While perfecting his visual style, Cameron was also laying the foundation for his whisky collection. “After college, there was a lot of Crown Royal and ginger ale, but I quickly got past the purple bags,” he laughs. After dabbling with scotch— “I’m not crazy about peat, though I like a Laphroaig”—his palate gravitated toward bourbons and high-rye ryes. “Whisky’s an onion; there’s always another layer to discover. Once you start, you can’t stop.”
His bottle sketches follow his whiskey discovery journey in linear fashion. “After Mayor Pingree, I drew five more bottles that I loved: Weller 12, Blanton’s, Angel’s Envy rye, Old Forester Barrel Strength, and Stagg Jr.” Each drawing takes Cameron between six and eight hours to complete, and is a combination of pen and paper with light digital finessing. “You can correct elements from the pen sketch, or give some funky detail digitally,” Cameron explains, noting he manipulates the shading or brings more white space to an image to make it read stronger and give more depth.
When satisfied with the final visual, each piece is printed, numbered, and hand-signed. Only 150 prints are available for any given drawing. “The intent is to keep it in limited offerings, like many of these whisky bottles,” Cameron adds. “After 150, I’ll create a new piece to keep it fresh.”
The industry’s reception has been as impressive as Cameron’s art. “Wes Henderson, founder of Angel’s Envy, reached out, and two months later I was in his distillery on a release day, giving him a print,” Cameron says. “He gave me a signed bottle of rye as a thank you.” Cameron’s initial Mayor Pingree sketch now hangs behind the bar in Valentine Distilling’s tasting room. After winning a bourbon heritage competition helmed by Old Elk, Cameron flew to Colorado to meet master distiller Greg Metze and received a six-bottle run of a custom expression that he created alongside Metze. “This was an insane experience,” he smiles. “To meet a hero like Greg was the best thing ever.”

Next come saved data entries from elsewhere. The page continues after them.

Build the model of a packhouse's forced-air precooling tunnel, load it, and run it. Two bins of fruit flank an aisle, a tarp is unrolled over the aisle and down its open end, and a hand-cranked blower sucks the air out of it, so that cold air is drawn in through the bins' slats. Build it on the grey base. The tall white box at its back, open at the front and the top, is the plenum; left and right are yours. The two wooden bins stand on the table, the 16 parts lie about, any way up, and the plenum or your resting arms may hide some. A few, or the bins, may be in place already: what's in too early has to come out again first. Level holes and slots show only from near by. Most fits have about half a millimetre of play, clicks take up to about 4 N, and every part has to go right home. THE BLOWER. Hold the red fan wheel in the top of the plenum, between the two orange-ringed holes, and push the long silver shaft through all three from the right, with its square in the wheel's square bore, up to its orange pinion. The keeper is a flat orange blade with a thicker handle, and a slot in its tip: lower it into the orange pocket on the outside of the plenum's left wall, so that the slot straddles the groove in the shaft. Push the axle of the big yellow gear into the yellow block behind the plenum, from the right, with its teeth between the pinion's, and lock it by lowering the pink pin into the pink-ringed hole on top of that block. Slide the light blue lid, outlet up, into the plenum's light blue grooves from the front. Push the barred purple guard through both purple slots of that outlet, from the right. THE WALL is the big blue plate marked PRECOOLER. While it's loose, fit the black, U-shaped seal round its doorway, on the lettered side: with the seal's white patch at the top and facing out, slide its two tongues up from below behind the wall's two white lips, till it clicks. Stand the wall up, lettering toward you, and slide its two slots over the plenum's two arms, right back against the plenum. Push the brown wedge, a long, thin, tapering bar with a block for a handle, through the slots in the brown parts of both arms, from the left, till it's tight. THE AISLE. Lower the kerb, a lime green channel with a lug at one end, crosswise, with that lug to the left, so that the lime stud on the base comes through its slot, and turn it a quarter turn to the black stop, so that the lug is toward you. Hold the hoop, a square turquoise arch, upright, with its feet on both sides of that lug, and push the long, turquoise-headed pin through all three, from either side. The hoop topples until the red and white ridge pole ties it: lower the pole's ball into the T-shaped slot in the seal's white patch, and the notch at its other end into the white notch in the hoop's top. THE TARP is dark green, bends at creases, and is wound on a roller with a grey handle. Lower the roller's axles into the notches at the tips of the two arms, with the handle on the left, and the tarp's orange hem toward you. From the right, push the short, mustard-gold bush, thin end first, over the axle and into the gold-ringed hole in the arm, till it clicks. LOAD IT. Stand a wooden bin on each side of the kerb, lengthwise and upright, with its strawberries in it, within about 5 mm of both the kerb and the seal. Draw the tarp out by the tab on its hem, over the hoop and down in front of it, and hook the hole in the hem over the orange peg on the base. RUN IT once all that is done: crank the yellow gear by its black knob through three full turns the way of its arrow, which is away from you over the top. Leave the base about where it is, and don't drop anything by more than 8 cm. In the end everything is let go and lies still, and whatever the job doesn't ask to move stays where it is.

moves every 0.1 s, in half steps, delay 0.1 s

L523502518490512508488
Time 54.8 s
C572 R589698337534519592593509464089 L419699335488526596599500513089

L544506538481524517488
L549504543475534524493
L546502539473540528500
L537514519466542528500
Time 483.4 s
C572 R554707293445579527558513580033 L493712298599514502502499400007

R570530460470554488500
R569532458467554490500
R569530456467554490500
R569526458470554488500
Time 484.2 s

The public is equally enamored, flooding Cameron’s Instagram and website, getmeetingminutes.com, with messages. He’s completed a slew of commissions, including a 1970s bottle of Old Grand-Dad inherited from the client’s recently deceased grandfather. “It was sealed, so if and when that bottle ever opens, he’ll have this artwork to always remember the bottle,” says Cameron.
Another fellow who sought a drawing of Smoke Wagon’s Uncut and Unfiltered sent Cameron three unopened bottles to use as muses. “Those bottles were the hardest to draw,” Cameron recounts. “They’re dark, the bottle is a simple shape, with an excessive amount of elaborate detail. Illustrating a cylinder with all these details in the glass in my style was difficult,” adding it took him 12 hours to complete the sketch. The drawing turned out beautifully, and his extra labor was rewarded by the client, who told him to open and enjoy the bottles.
His favorite bottle to sketch? Old Forester Birthday bourbon. “Car designers love shapes, and that bottle is one of the most uniquely shaped on the market,” he explains. “It affords more interesting reflections due to how light interacts with the glass. Like with cars, that allows you to be more fluid, and it works very well in my style.”
Expect new prints to spring up on his site every month or so, all reasonably priced. For Cameron, “Meeting Minutes is about funding my daily drinking habit,” he smiles. “It’s nice to be able to buy bigger bottles that I wouldn’t be able to on my regular paycheck.”